Mrs Von Trapp

Gilbert thumped downstairs that morning, eager to extract the promise of the weekend despite the briskness in the air. He'd been burning the lamp till late and now his lithe young body, too long bent over books, craved the relief of the outdoors. His father would be in the fields already, but his mother would be humming as she heaped a cooked breakfast before him, and yet the kitchen, table laid expectantly, was unaccountably empty.

"Ma?" Gilbert called tentatively.

There was no answer but the echo of his own voice.

"Mother?" Gilbert called louder, searching parlour and guest room, and even sprinting briefly back upstairs.

His confusion grew as he searched vainly outside; at the clothesline heavy with fresh-scented washing attempting to attract the pale winter sun; around to the sty, the pigs rushing at him with noisy impatience; into the barn, to see all was calm and undisturbed.
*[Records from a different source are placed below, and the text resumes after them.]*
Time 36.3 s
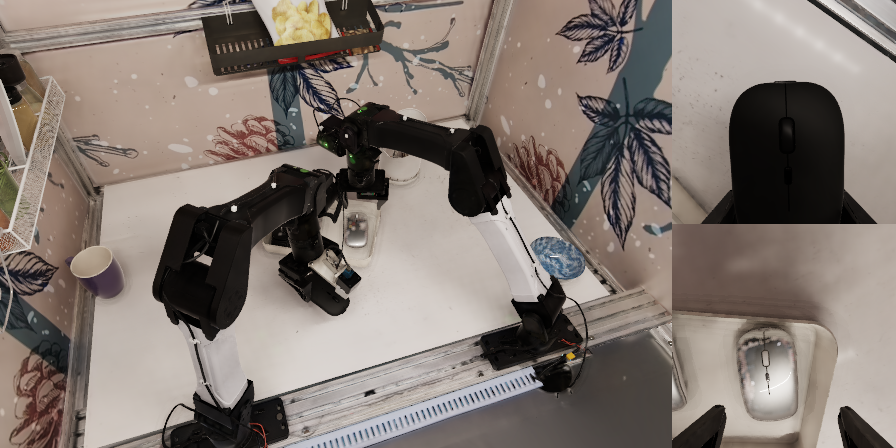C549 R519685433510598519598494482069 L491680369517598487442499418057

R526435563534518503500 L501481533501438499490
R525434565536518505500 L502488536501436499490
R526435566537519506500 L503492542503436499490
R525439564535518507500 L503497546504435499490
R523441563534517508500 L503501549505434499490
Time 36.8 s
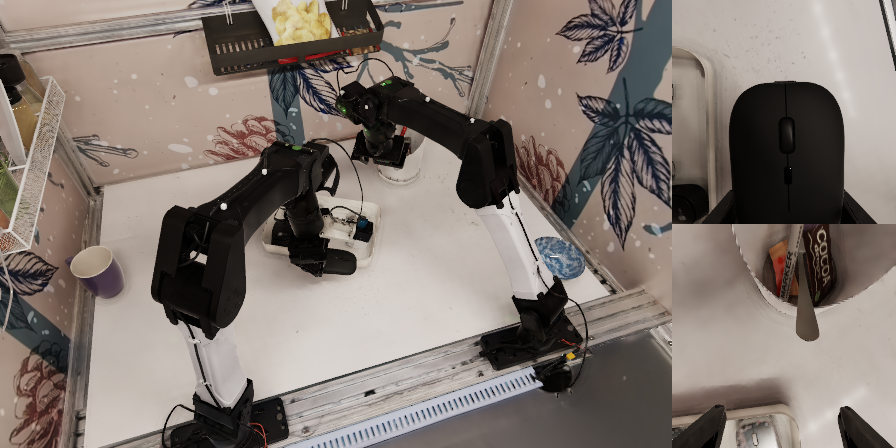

Dark brows furrowed in something not quite yet panic. He urged logic. Ma could have been called away on an unexpected errand; had searched out Dad in the lower field; had popped over to the Fletchers.

All possible, and yet…

Then, simultaneously, a low, melodious mooing alerted him to their cow, broken loose from her stall, loitering shyly by the gate to the orchard; and two figures waving at him, one rather manically, as they approached through the fields. He stared, stupidly gobsmacked, at the unlikely yet unmistakable apparitions; the tall, slightly stooped, bearded man, and the sprightly, quick-stepping, flame-haired girl.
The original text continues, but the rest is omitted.